The Oregon Liquor Control Commission announced last week that multi-state testing entity EVIO Labs had surrendered two of its lab permits in Oregon.
According to the OLCC, samples sent to labs are divided in half, with one half of the product tested and one retained in the event of the need to retest. Usually, there is no need to re-test, says the OLCC, so after about 40 days the retention samples are to be properly disposed of. That’s where EVIO got into hot water.
“The licensee disposed of the retention samples by giving them to employees to take home for personal use, in violation of OLCC rules,” read the state’s synopsis of what happened.
The charges from the state broke down into various violations dating from January to December of 2017. The first violation was around the transporting or disposing of marijuana after testing, extracts left over in samples, and the way those products left the premise.
The next problem that arose for EVIO was the way things were tracked. The state says the laboratory intentionally failed to enter data into the METRC Cannabis Tracking System — which is supposed to fully and transparently account for all inventory on the premises — when they failed to disclose it was transferring retention samples to its employees to take home.
The state also says due to the samples leaving, inventory wasn’t properly reconciled on a daily basis at the close of business. They had been designating the samples as destroyed in the METRC system, which was obviously not the case.
In the terms of the agreement to surrender, the state noted the standard sanction for these kinds of violations was license cancellation, but they had already been surrendered pending full approval of the OLCC at its January meeting.
Chief Operating Officer Lori Glauser explained to Cannabis Now what happened in Oregon in a phone interview following the OLCC announcement of the surrender. Glauser was accused by the OLCC, along with EVIO’s Chief Scientific Officer Anthony Smith, of pressuring and encouraging employees to conceal the practice of taking home the samples.
“In 2017, we had some employees that were taking waste product from the lab and taking it home for personal use,” Glauser said. ”So that’s what happened. OLCC didn’t like that obviously.

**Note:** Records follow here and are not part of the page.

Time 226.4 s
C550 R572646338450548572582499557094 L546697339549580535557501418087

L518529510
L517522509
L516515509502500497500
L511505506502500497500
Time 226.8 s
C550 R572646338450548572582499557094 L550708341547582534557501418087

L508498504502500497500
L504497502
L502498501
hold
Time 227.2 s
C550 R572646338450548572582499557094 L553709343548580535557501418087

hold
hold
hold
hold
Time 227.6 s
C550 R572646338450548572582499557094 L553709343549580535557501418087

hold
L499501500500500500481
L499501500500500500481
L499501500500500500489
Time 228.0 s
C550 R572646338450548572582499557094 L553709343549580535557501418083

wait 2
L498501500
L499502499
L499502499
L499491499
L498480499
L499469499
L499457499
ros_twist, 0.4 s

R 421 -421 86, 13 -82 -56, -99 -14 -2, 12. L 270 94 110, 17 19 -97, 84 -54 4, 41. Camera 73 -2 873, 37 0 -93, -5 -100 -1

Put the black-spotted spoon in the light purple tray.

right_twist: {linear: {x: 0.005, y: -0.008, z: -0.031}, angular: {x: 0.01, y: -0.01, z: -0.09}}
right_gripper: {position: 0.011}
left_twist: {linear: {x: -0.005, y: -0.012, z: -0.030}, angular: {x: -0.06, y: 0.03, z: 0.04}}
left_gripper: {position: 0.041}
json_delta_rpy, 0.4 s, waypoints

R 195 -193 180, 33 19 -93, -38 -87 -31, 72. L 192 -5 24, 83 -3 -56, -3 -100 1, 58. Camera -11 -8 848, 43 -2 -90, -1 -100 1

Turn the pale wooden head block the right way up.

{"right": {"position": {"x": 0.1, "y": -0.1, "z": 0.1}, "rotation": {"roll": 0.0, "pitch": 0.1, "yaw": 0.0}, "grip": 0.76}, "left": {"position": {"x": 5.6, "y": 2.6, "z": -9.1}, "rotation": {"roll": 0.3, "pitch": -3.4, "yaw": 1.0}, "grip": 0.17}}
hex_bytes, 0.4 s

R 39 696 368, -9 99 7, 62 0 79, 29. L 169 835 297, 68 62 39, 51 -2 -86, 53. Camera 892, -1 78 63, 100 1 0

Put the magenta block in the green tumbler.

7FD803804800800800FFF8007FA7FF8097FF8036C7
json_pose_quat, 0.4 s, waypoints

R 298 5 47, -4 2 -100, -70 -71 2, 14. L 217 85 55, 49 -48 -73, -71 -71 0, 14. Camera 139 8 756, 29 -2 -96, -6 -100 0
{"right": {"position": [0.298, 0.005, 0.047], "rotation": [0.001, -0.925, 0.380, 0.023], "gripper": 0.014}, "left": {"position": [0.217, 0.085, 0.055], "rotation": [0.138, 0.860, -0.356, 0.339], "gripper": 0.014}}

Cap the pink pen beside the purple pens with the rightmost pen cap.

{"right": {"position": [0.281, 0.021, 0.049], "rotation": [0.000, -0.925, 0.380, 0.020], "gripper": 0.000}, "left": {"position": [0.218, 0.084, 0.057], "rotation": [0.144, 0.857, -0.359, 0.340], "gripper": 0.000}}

They proceeded to submit some violations.”
While all this was happening in EVIO’s laboratories in the Oregon cities of Eugene and Bend, Glauser says EVIO was already re-evaluating the numbers available to them in the Oregon marketplace in recent years.
“We had decided to close those labs for a number of reasons, primarily economic,” she said. “We had consolidated into Medford and Portland. When the violations came down, we had an option to go to [a] hearing and state our case, but what we decided what to do was say we’re just going to surrender these licenses and move on.”
Glauser thought the state’s take was a bit harsh and one-sided, “but that said, we do admit to this happening and regret it.”
EVIO has since established various new protocols so they don’t have a repeat performance of what happened in Eugene and Bend.
“As soon as we realized what was going, and realized what we had to do, we went into updating procedures, updating training,” she said. “Staff was changed. Our management structure was changed. We implemented new systems, so we took every measure to make sure this doesn’t happen again.”
Glauser says when they were the first contacted by the OLCC, they mentioned they may be moving on from the labs in those cities. The OLCC’s decision ended up being a factor, but not the primary one.
“We were moving out anyway, and we chose to take that path in lieu of a hearing and negotiating fines,” said Glauser.